MHI demands the U.S. stop attacks on Left activists;

 

MHI calls on the Left to cease “lesser evil” politics and to support liberation struggles
 

MHI condemns the FBI raids on Left activists that took place Sept. 24 in Minneapolis and Chicago. In Minneapolis, six Left and peace activists had their homes searched and their records, computers, and cell phones confiscated. Additional raids took place at an anti-war group’s office there and at two homes in Chicago. Those raided included some leaders of the 2008 demonstrations at the Republican Convention and people associated with one of the two Freedom Road Socialist Organizations.

The raids may have been precipitated by a meeting three days earlier between Iranian President Ahmadinejad and 100 Left activists in New York City. We condemn that meeting because those Leftists gave apparent support to Iran’s murderous and repressive regime by endowing Ahmadinejad with legitimacy, as if he were some kind of fellow peace activist. On the contrary, we stand with the thousands who demonstrated against Ahmadinejad and in solidarity with the people of Iran who want to end his rule.

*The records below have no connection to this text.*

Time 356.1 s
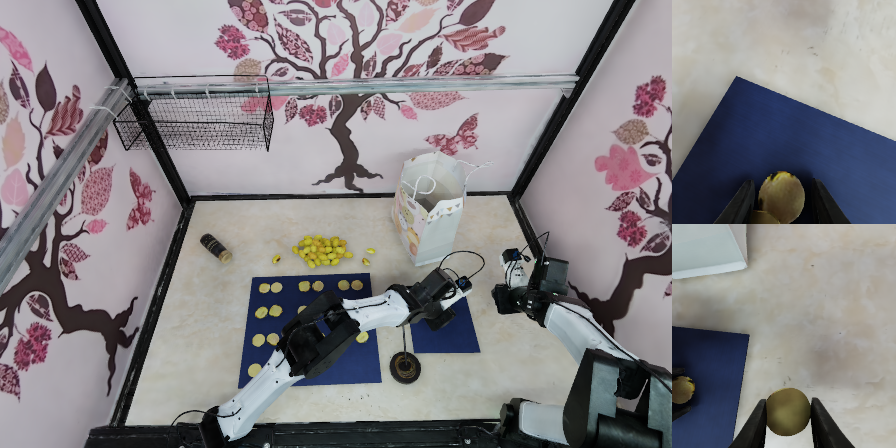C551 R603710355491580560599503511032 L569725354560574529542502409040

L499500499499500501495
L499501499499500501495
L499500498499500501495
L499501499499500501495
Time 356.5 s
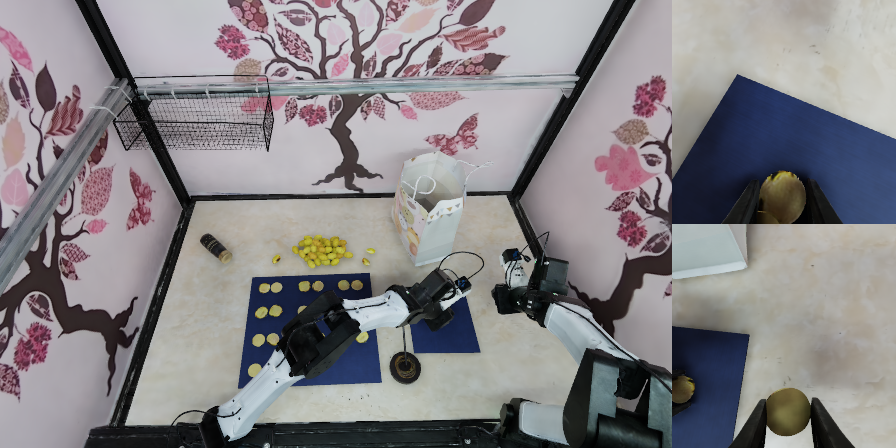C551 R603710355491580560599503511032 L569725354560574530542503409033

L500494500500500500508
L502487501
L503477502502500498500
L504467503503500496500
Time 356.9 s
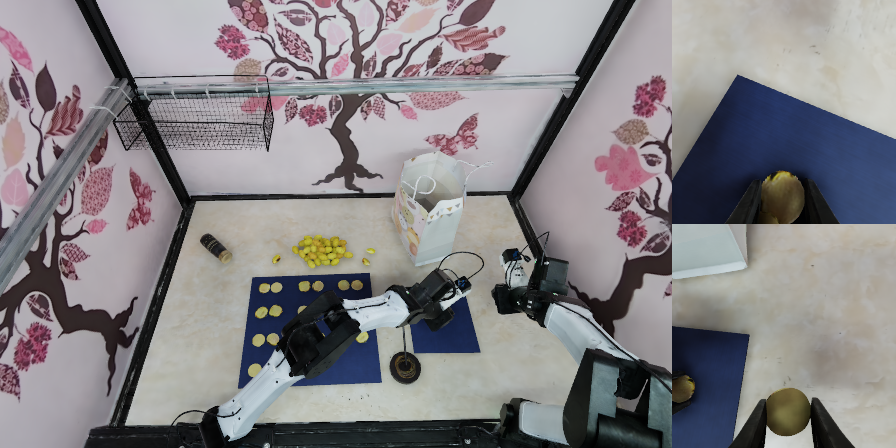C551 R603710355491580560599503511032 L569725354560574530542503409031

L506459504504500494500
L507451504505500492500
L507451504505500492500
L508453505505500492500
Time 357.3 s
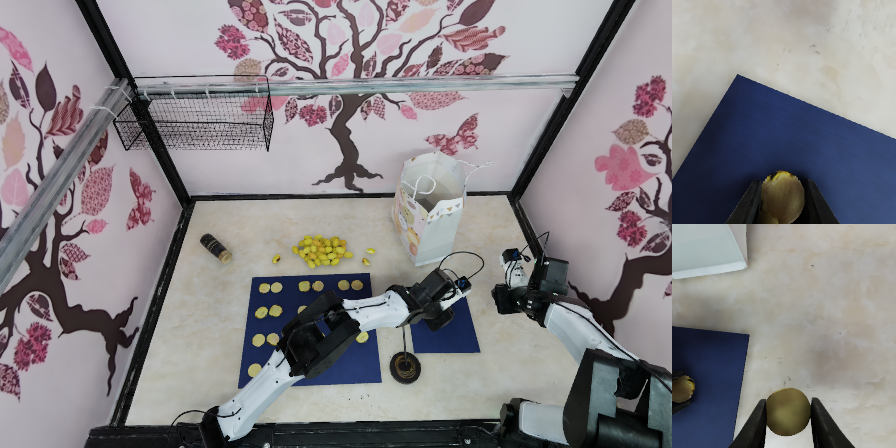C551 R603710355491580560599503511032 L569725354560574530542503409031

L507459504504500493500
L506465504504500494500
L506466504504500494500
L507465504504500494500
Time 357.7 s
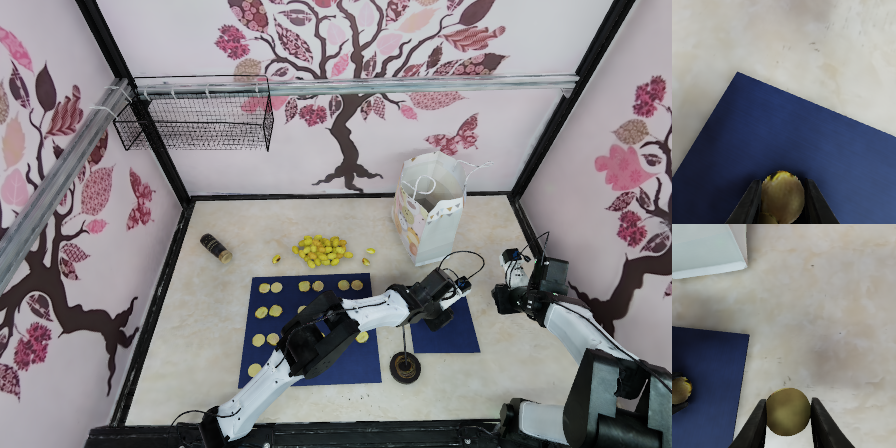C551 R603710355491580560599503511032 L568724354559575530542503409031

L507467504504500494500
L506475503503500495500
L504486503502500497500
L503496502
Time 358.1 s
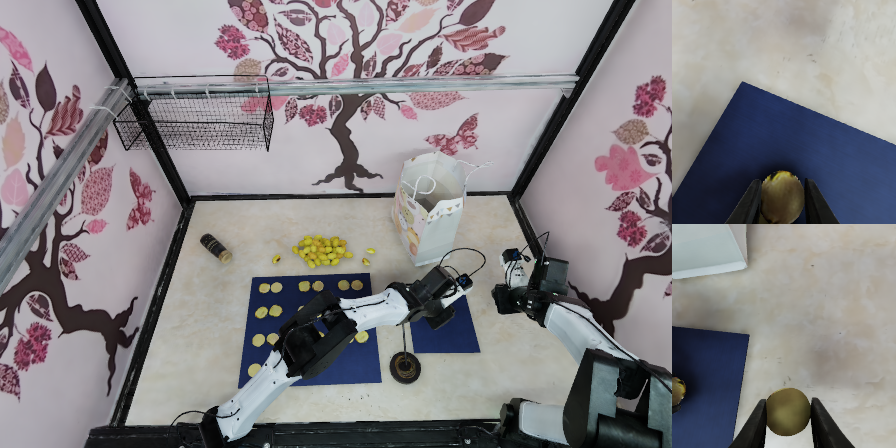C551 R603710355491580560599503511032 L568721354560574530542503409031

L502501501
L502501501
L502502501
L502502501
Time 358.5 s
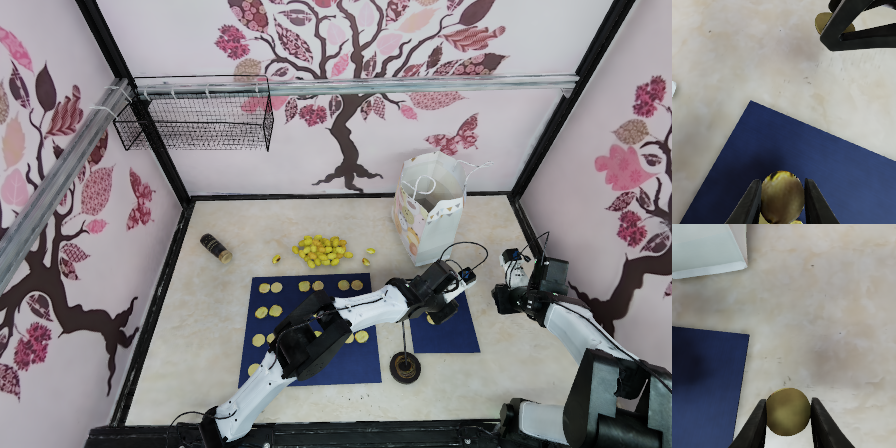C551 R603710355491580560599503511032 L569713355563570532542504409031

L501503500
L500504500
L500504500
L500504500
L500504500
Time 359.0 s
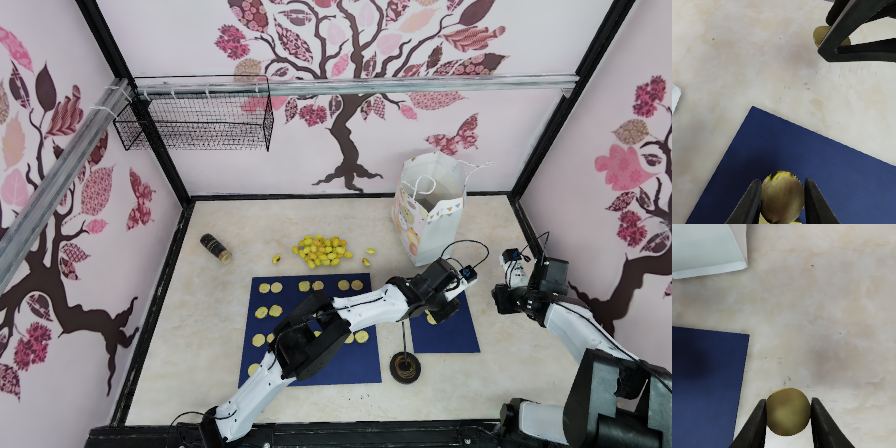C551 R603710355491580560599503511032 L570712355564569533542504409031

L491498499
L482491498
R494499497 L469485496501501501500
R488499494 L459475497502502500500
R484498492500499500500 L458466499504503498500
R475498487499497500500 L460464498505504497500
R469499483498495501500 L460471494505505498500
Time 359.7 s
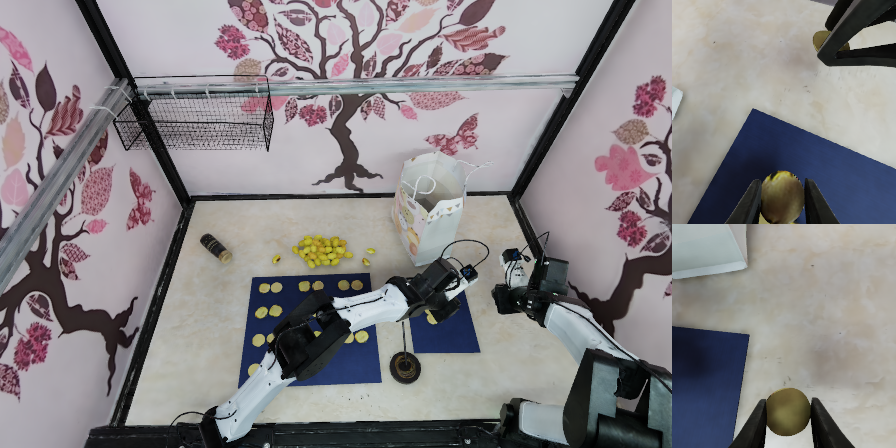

The FBI raids on Friday were carried out with warrants issued under post-9/11 anti-terrorist laws. The government claims to be investigating violations of the law that prohibits Americans from giving “material support” to “foreign terrorist organizations.” Some of the raided activists had made trips to Palestine, Lebanon, and Colombia, and presumably the government suspects them of having contact with organizations it has named as “terrorist.” The FBI also served subpoenas on those raided and on other activists to appear before a federal grand jury in November, a total of eleven people in Illinois, Minnesota, and Michigan. Grand jury investigations were frequently used in the 1970s and 80s to harass and intimidate Leftists, without uncovering any “crimes.”

Protest demonstrations against the raids have been called in many cities. We hope they will address not only the raids, but also the use of grand juries and the post-9/11 laws that threaten our civil rights. Sweeping anti-terrorism laws make it illegal to give “material support” to any foreign organization that the government lists as “terrorist.” The list constantly changes. People have been prosecuted for giving money to groups they believed were using it for education or social services. We recently heard a federal judge describe publicly a case he presided over (and clearly thought was ridiculous) in which the defendant had done nothing more than translate some documents for a listed group, one that opposed the Iranian government. If the U.S. government brought that case, you can imagine what it will do to people whom it suspects of giving actual material aid to groups that support its enemies––and to people the government wants to silence because their movements threaten U.S. stability internally.

Laws adopted after 9/11 have been used to jail, deport, and harass innocent people in the U.S. who come from the Middle East, and to prosecute and harass Americans for their political views. We are seeing increased police and federal surveillance of demonstrations, preventative raids on and arrests of activists during periods leading up to demonstrations, and other dangerous erosions of our civil rights, including the right to free speech, which we had believed were constitutionally protected.

Friday‘s raids appear to be an attempt by the government to see how much it can get away with in terms of repressing Leftists, without engendering public opposition in the process. We are on a slippery slope if we do not widely condemn and resist these laws and actions.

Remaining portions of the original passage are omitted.